Клавдия Петровна посмотрела на него внимательно. Да, похоже, ледник удалось растопить. Во всяком случае, дело сдвинулось. Генерал расправил плечи, взгляд его обрел осмысленность. Правда, походка осталась расслабленной, но это можно приписать легкой хромоте, следу старого боевого ранения.
Не прошло и нескольких минут, как сиятельные супруги показались на пороге резиденции. Сияющие кресты, медали и золотые эполеты генерала и черное платье его жены, повязавшей голову нухинским платком, как чалмой, составляли картину яркую и впечатляющую. Генерал шел медленно и вальяжно. Клавдия Петровна, слегка опершись на полусогнутую руку мужа, высокая и стройная, плыла над землей, еле касаясь ее. Вокруг вилась охрана, сзади следовали наиболее влиятельные чиновники губернии.
Толпа на улице, измученная долгим ожиданием, отозвалась на их появление легким уважительным ропотом и торопливо расступалась.
Следом за губернаторской четой вышагивала другая сановная пара — полковник Белобородое с супругой.
Они шли, отставая от генерала-губернатора чуть дальше, чем этого требовал этикет. Но — как иначе, если, сохраняя на лицах выражения беспристрастия и умеренной, приличествующей случаю скорби, они продолжали меж собой начавшийся задолго до того спор.
Собственно, никакой неясности между ними давно не было. Любовь… О, это слово они давно забыли! Суть разногласий была куда глубже.
Полковник Белобородое, как мы уже знаем, числил себя либералом, даже относил свои воззрения к тем, что были утоплены в крови после восстания на Сенатской площади в памятном декабре восемьсот двадцать пятого года. Сравнение с декабристами льстило уездному начальнику, хотя это сходство было видно только ему самому.
Надо же, чтобы у такого вольнодумца жена стала отчаянной, фанатичной проповедницей монархических идей! Свободомыслие мужа, при всей его умеренности, вызывало в ней бесконечную злобу. Ей доставило бы истинное наслаждение зрелище его страданий, и она досаждала супругу чем только могла.
К тому же — он оказался таким растяпой! Подумать только, не смог справиться с мелкими мошенниками — контрабандистами и разбойниками, угнездившимися во вверенном ему уезде! Допустил, что тлевшее поначалу пламя беззакония и непокорности все разгоралось и сейчас уже бушевало жарким костром, потушить который придется уже совсем иными силами и средствами.
Она стыдилась того, что какой-то неотесанный деревенский чурбан, которого звали Гачаг Наби, бросил именно здесь вызов великой империи и та растерялась, не сумев сразу дать наглецу достойную отповедь… Собственно, растерялась не империя, а слабохарактерный муж Марии, но — что до того, кто конкретный виновник проявленной слабости?
— Если бы мой бестолковый супруг меньше бы проводил времени, вздыхая над пушкинскими стихами о Кавказе, а больше бы занимался тем, что ему положено по долгу службы — не лежал бы сейчас в черном гробу милый моему сердцу Николай Николаевич, зарезанный кинжалом бандита! Подумать только — бравый офицер, настоящий мужчина, истинный слуга императора — заколочен в дубовый гроб. А этот слюнтяй идет рядом со мной, глазеет по сторонам и, кажется, даже изволит веселиться…

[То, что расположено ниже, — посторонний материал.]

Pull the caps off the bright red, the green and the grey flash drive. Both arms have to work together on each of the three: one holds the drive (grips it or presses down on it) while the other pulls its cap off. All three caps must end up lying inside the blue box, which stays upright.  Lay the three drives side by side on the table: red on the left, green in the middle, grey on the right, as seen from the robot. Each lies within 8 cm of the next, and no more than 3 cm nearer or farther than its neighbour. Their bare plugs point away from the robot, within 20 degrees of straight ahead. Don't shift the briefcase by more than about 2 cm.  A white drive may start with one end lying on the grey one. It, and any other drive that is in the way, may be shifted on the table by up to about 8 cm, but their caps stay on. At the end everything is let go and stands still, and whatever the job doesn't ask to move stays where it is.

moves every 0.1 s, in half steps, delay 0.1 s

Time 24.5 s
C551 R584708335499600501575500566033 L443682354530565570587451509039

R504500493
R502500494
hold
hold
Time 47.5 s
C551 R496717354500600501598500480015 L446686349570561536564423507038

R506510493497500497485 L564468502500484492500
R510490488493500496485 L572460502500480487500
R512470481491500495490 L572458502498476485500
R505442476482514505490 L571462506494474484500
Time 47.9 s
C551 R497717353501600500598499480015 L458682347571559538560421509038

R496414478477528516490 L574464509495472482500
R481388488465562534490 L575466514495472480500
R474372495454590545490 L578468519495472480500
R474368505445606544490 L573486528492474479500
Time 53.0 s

Надо же, чтобы именно в этот момент по лицу полковника скользнула мимолетная улыбка, которую он тут же погасил.
— Взгляните на генерала, Сергей Александрович! — прошипела Мария сквозь сжатые зубы. — Вы видите, как он хромает?
— Вижу! — ответил супруг недоуменно. — Так что?
— Вы не знаете, в каких случаях у губернатора проглядывает хромота в походке?
Полковник пожал плечами.
— Только в тех случаях, когда он взбешён! — продолжала Мария свистящим шепотом.
— Что из этого следует?
— Да то, что взбешён он по вашей милости и не замедлит отыграться!
Полковник опять ухмыльнулся.
— Может быть! Если успеет. Ведь может и не успеть, пока… Пришел черед жены недоуменно пожать плечами.
— У меня есть основания думать, что к нему будут применены самые суровые меры.
— Откуда вы' это взяли?
— Оттуда! — возвел глаза к небу полковник, но жена сообразила, что не ангелы небесные внушили ее супругу столь крамольные мысли.
— Что ж, я буду рада, если его расстреляют! Он того заслужил. Подумать только, какой позор…
— А если при этом прихватят и вашего мужа?
— О, я буду благословлять этот день!
— Но ведь возможен и другой исход, — поддразнил разгневанную Марию Белобородое. — Может, меня, как вольнодумца, сошлют в Сибирь, и вам придется сопровождать меня по благородному примеру княгини Волконской и других жен декабристов!